Fishing may be such a powerful evolutionary force that we are running up a Darwinian debt for future generations
By Natasha Loder
Illustration © Jon Krause
Contrary to the opinion of a number of the citizens of Kansas, evolution is not merely a “nice theory” but rather a demonstrable fact. Evolution is all around us. In our hospitals, bacteria have become so difficult to control that fatal postoperative infections are now common. Insects in agricultural fields develop resistance to pesticides.
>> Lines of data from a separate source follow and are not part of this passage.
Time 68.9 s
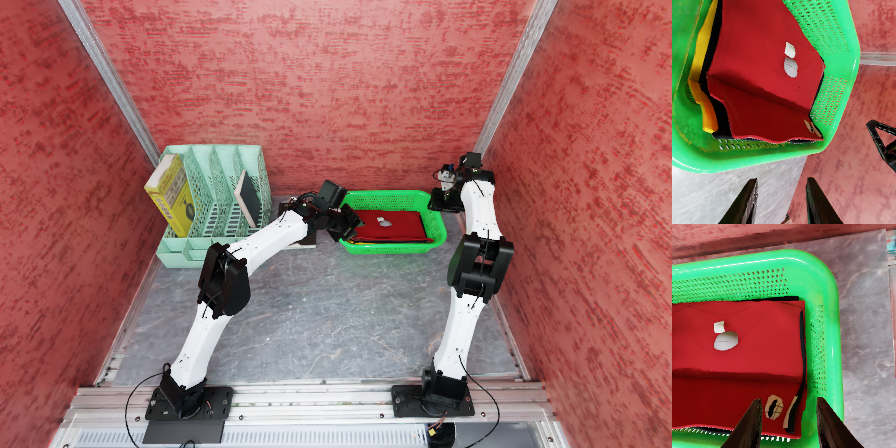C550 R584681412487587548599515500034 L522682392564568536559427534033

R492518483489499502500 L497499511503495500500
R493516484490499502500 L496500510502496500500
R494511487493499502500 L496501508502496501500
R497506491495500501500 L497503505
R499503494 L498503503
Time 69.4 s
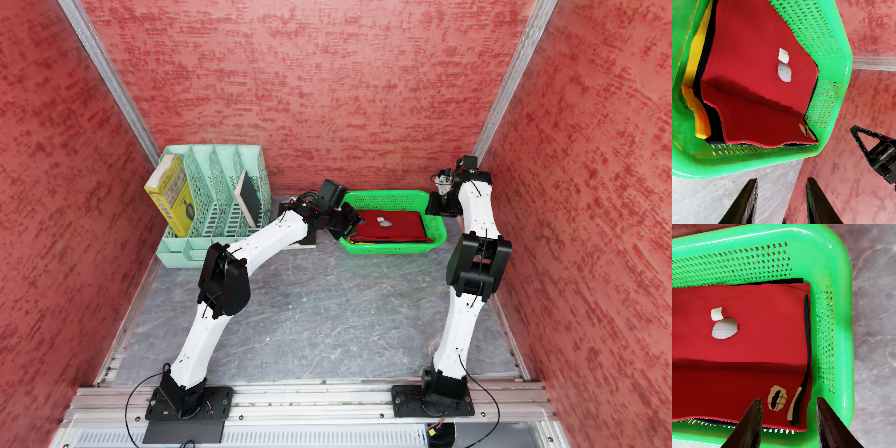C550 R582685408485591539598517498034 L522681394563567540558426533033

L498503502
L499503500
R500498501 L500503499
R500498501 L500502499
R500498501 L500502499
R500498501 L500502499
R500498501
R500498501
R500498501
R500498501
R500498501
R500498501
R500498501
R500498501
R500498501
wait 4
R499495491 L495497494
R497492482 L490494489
And those unfortunate enough to have been infected with HIV know that their bodies have become evolutionary battlefields—with HIV constantly mutating and evolving resistance to antiviral drugs.
Against this background several years ago, Stanford biologist Stephen Palumbi issued a warning in the journal Science (1) that humans are dramatically accelerating evolutionary change in other species and that this is costing at least US$33-50 billion a year in the United States. Most of this cost stems from the hospitalization of people whose diseases have become resistant to treatment, but large costs also emerge when pests or disease organisms escape chemical control.
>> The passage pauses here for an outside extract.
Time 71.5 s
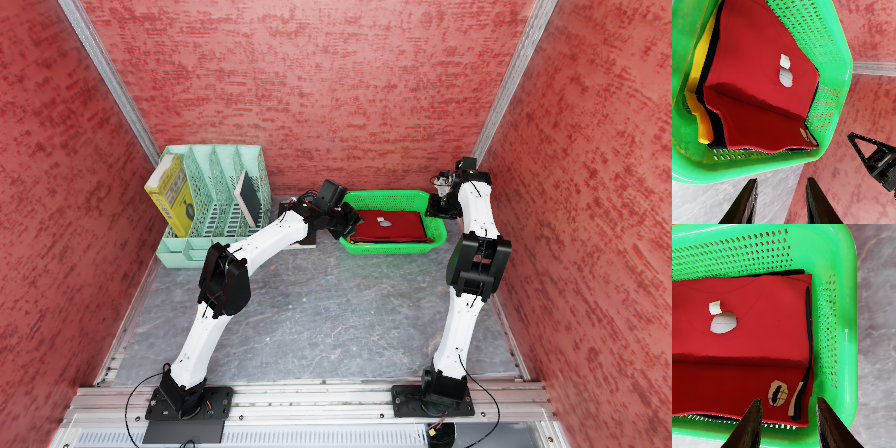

Overlooking the consequences of evolution can be costly for conservation as well. In recent years, evidence has been accumulating that evolution is having an impact on the productivity of commercial fisheries. Although research is only starting to quantify the extent of the problem, the prospect of evolutionary effects in fisheries is to be expected. Consider, for example, a farmer who, from year to year, grew seeds from only the smallest, weakest plants in the field. He would hardly be surprised to find his crops growing successively smaller and feebler as the years went on. Good farmers grow seeds from the largest or most productive plants and thus maximize their yields. Oddly, this is almost the reverse of what happens in commercial fisheries: every year, nets scoop up the largest fish and leave the smallest behind.
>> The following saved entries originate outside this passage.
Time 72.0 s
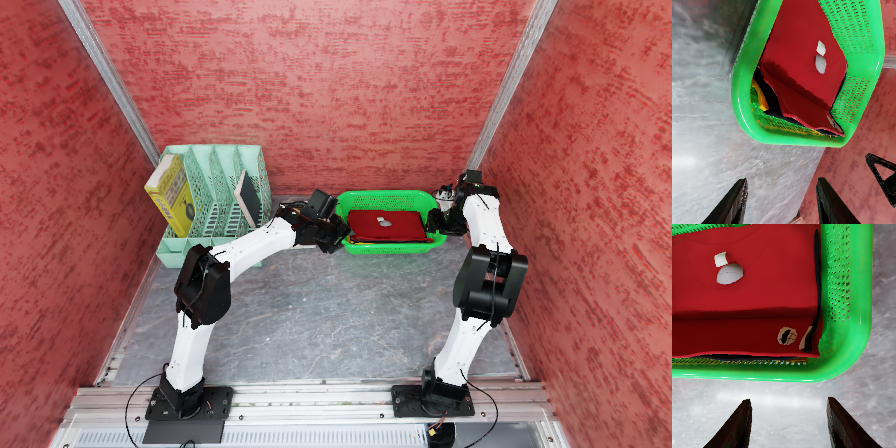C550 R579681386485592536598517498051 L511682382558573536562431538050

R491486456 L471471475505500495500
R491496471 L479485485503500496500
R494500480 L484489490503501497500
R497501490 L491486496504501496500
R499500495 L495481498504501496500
In February this year, fisheries scientists met in Washington, D.C., at the annual meeting of the American Association for the Advancement of Science (AAAS) to discuss the emergence of “evolutionary fisheries science”—and to lament the fact that, until now, the evolutionary dimensions of fisheries have been overlooked. They also gathered together some of the best evidence available on the subject. Their models suggest that each year in which current levels of exploitation continue will require several years of evolutionary recovery. This results in a “Darwinian debt” to be paid by future generations.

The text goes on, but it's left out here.